Barker, who has chaired or co-chaired the Commencement Committee for more than a decade, last month handed over those duties and the ceremonial position of University Marshall to Michael Darre, a professor of animal sciences and interim head of the department.

Ballard, who will deliver the keynote address, is best known for his discovery of the legendary Titanic and underwater explorations of the Bismarck, Lusitania, and Britannic.   He is one of the world’s foremost oceanographers and has for many years used submersibles to explore the hidden features of the deep ocean.   His 1997 bestselling book, Lost Liners, told the story of the great transatlantic liners through memorable wrecks he has visited.

Ballard’s most recent discoveries include the Mediterranean Sea finds of sunken remains of ships along ancient trade routes (1997), two ancient Phoenician ships off Israel, the oldest shipwrecks ever found in deep water (1999), and four 1,500-year-old wooden ships – one almost perfectly preserved – in the Black Sea (2000).   In 2003, he used satellite and Internet 2 technologies via the Immersion Project to bring thousands of students around the world into direct contact with his expedition team while on location in the Black Sea and Mediterranean Sea.

Ballard also hosted National Geographic Television’s Explorer program and acted as a special adviser on Stephan Spielberg’s futuristic Sea Quest television show.   Each year, he takes thousands of schoolchildren on an interactive expedition through the innovative JASON program.   He is also the president of the Sea Research Foundation’s Institute for Exploration in Mystic.

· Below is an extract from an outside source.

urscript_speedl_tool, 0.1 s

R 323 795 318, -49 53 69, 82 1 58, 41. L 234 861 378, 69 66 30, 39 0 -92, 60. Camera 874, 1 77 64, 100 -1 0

Ballard earned his undergraduate degree from the University of California at Santa Barbara, served with the U.S. Navy during the 1960s and 1970s, then joined the Woods Hole Oceanographic Research Institution as a research fellow.   He earned a doctorate in marine geology and geophysics from the University of Rhode Island’s Graduate School of Oceanography, where he is now a professor and director of the Institute for Archaeological Oceanography.